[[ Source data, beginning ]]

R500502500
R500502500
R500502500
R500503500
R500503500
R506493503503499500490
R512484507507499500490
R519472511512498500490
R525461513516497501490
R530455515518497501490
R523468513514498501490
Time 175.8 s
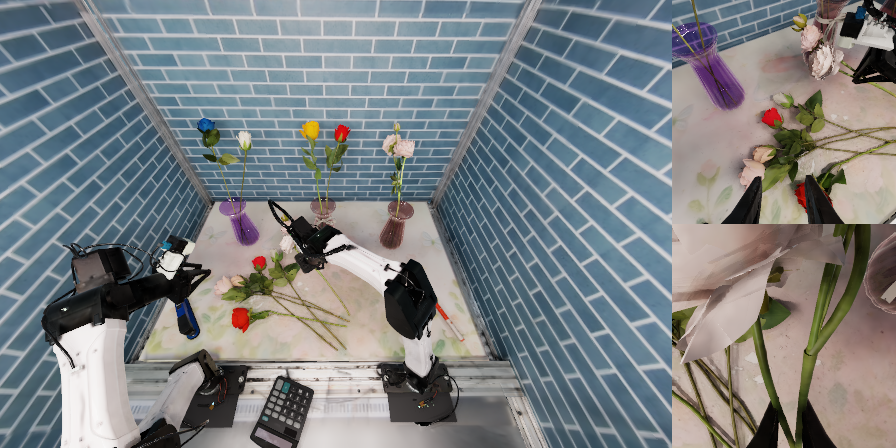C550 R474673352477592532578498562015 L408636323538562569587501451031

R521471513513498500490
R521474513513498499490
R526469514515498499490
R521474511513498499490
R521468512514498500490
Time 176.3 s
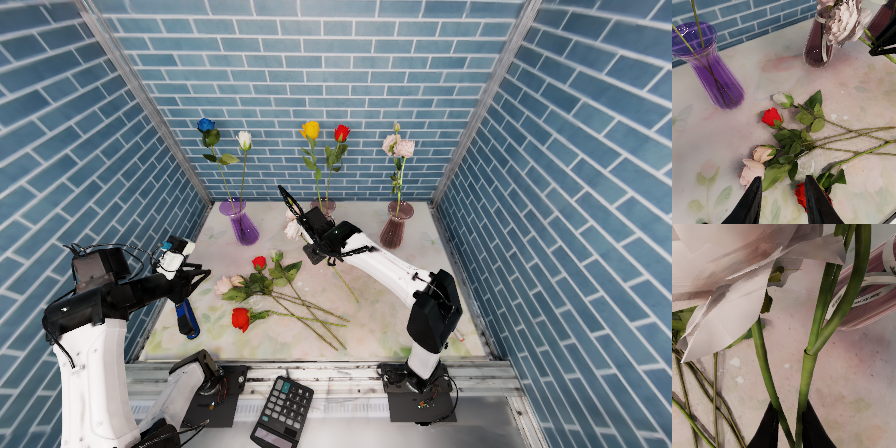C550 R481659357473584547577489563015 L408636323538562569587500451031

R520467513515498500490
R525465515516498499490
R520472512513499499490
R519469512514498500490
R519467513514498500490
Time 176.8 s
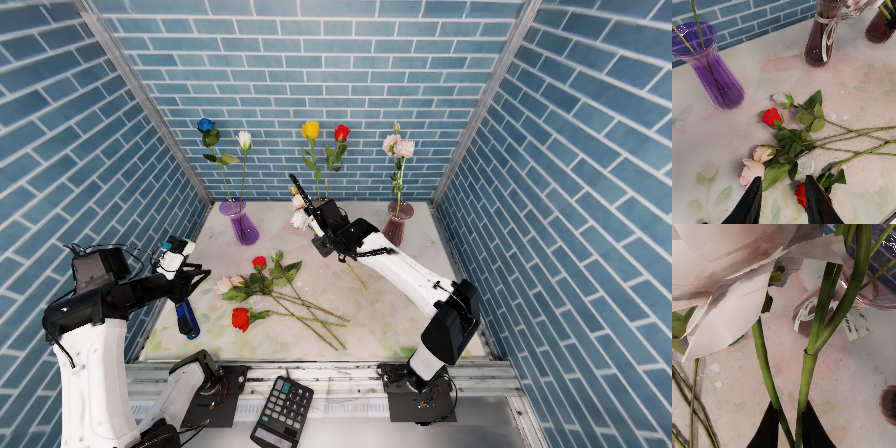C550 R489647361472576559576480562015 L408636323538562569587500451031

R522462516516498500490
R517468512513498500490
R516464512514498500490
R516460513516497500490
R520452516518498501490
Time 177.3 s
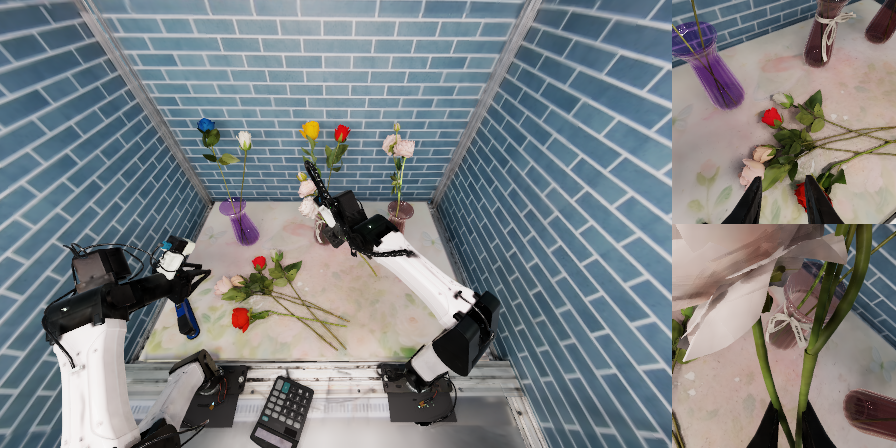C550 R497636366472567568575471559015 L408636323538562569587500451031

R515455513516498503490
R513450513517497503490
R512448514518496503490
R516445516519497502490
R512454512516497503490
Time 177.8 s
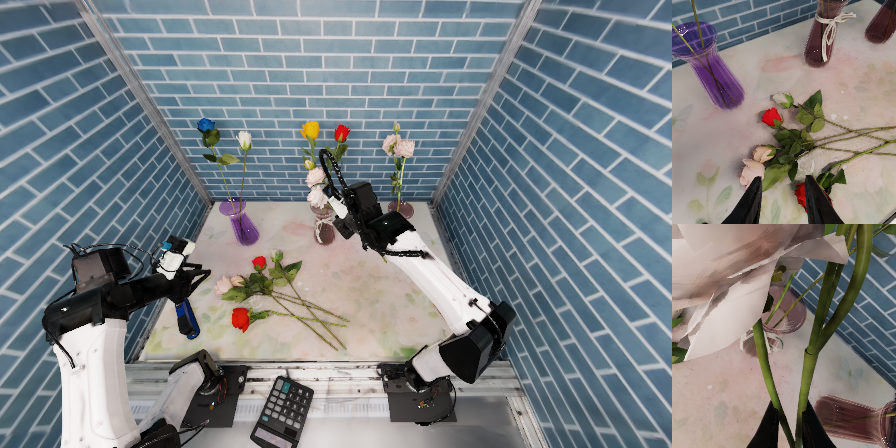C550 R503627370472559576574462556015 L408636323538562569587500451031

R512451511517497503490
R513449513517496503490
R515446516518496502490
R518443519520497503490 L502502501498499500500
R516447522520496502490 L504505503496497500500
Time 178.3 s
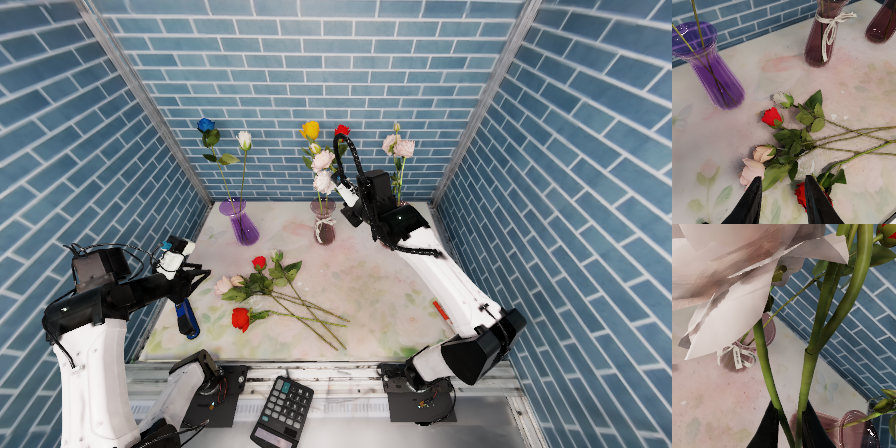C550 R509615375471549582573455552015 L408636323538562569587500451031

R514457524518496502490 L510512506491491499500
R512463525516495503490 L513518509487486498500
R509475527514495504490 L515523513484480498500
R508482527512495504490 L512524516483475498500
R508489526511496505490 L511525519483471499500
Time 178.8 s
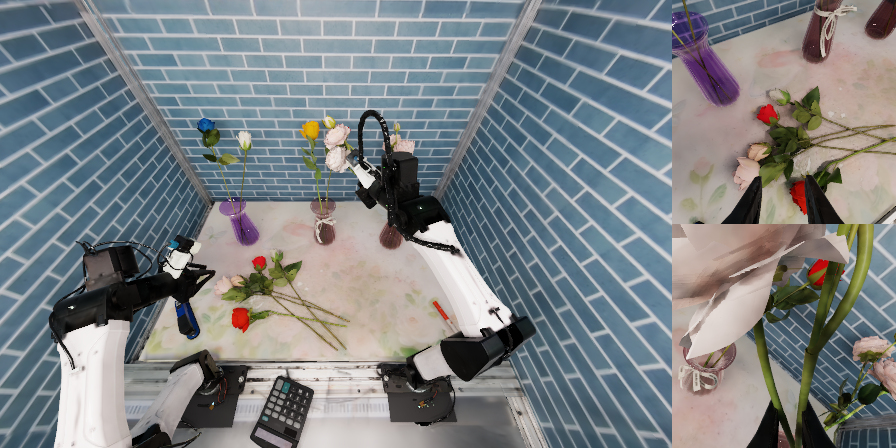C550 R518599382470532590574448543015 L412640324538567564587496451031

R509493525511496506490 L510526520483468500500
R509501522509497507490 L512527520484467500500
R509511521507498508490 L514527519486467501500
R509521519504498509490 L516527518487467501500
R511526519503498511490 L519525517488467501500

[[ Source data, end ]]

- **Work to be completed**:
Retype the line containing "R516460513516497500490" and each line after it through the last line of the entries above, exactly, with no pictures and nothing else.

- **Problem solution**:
R516460513516497500490
R520452516518498501490
Time 177.3 s
C550 R497636366472567568575471559015 L408636323538562569587500451031

R515455513516498503490
R513450513517497503490
R512448514518496503490
R516445516519497502490
R512454512516497503490
Time 177.8 s
C550 R503627370472559576574462556015 L408636323538562569587500451031

R512451511517497503490
R513449513517496503490
R515446516518496502490
R518443519520497503490 L502502501498499500500
R516447522520496502490 L504505503496497500500
Time 178.3 s
C550 R509615375471549582573455552015 L408636323538562569587500451031

R514457524518496502490 L510512506491491499500
R512463525516495503490 L513518509487486498500
R509475527514495504490 L515523513484480498500
R508482527512495504490 L512524516483475498500
R508489526511496505490 L511525519483471499500
Time 178.8 s
C550 R518599382470532590574448543015 L412640324538567564587496451031

R509493525511496506490 L510526520483468500500
R509501522509497507490 L512527520484467500500
R509511521507498508490 L514527519486467501500
R509521519504498509490 L516527518487467501500
R511526519503498511490 L519525517488467501500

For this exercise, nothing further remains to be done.